April was dressed in a simple black frock with a red rose tucked into the braid of her blonde hair. “It sure is,” she said. “I’m ready to head back to the sticks. I could never make art here.” She spoke loud enough for Leonard to hear her. “That’s why I have Leonard.”
“You’re in good hands.”
“That’s what Leonard says about your artists.”
He glanced over at the Mayweather and Darby group, two or three tables away. There they were—the great and famous art couple. Agnes looked radiantly understated, not too beautiful or overly glamorous. She was dressed in tailored slacks and a sleek satin jacket with a soft camisole underneath, her red hair pushed back with a velvet headband. On one side of her was Nate—she clutched his arm. He looked slightly beleaguered, unshaven, perhaps having partied all night, the old guard still trying to hold onto the fort. Planted on the other side of her, Savan leaned back in his seat wearing a broad grin. Nate leaned in to whisper in Agnes’s ear.
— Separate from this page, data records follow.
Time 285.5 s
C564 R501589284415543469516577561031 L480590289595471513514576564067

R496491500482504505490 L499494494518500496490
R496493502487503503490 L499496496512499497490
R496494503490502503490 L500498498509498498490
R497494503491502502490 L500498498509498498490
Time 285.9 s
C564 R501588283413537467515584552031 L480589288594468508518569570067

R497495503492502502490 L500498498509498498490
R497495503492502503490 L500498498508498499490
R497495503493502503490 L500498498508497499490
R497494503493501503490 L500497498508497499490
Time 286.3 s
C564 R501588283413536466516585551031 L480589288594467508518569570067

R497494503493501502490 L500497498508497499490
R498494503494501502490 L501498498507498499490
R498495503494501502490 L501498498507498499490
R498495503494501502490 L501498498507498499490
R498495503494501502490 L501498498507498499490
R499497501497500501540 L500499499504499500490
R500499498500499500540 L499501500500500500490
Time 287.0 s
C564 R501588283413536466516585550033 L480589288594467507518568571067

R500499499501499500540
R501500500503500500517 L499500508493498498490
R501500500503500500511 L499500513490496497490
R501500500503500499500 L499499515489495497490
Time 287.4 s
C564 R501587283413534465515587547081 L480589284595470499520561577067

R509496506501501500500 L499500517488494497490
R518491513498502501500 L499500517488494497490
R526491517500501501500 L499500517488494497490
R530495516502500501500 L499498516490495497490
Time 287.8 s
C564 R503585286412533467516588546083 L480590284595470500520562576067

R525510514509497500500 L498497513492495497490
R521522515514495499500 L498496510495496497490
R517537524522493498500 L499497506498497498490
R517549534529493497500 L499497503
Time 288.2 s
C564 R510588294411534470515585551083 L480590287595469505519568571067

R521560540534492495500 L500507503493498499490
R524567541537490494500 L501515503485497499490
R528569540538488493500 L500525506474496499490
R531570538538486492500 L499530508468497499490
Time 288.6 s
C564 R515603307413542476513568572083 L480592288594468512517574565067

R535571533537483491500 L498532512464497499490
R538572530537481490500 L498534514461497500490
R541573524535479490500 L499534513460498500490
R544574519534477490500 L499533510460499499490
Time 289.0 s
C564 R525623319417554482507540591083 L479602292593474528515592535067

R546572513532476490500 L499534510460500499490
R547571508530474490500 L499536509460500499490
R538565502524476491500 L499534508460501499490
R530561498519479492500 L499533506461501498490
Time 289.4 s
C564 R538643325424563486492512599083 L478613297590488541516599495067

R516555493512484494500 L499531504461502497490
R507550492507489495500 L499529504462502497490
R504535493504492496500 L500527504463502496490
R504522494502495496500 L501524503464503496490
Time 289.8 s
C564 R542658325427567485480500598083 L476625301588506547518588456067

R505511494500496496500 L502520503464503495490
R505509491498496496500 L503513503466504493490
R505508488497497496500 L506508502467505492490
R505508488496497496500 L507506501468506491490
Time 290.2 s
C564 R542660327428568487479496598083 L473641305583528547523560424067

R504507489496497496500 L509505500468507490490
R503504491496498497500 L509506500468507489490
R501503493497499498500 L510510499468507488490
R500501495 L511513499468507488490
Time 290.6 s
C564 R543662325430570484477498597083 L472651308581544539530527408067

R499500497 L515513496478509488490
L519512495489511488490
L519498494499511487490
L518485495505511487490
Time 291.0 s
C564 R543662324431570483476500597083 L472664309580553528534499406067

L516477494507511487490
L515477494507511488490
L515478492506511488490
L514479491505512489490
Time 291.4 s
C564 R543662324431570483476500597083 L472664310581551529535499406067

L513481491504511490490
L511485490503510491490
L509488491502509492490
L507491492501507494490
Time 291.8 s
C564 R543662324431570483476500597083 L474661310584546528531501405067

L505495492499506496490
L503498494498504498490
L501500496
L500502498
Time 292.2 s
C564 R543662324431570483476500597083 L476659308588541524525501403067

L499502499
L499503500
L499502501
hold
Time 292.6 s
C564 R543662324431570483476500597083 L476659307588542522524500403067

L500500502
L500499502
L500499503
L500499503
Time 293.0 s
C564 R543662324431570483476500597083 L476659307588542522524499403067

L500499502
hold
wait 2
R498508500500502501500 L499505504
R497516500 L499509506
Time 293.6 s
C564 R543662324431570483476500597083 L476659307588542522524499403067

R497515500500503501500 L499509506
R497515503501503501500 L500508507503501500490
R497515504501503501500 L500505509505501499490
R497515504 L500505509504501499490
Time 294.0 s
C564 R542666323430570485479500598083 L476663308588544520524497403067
She laughed and kissed him openly on the mouth. Nate rose, loosened a cigarette from the pack he took from his breast pocket, and wandered outside the tent.
Edward’s eye caught May’s. A yellow and pink diamond necklace circled her neck. She was dressed handsomely in one of her pastel Chanel suits. Her knuckly fingers slipped over her champagne flute and she carefully brought it to her lips. She received his look with an awkward nod and turned to chat with Cynthia, their publicist, who sat beside her. Edward noticed some people at another table look at him and titter behind their wineglasses. Maybe wondering why he wasn’t at May’s table.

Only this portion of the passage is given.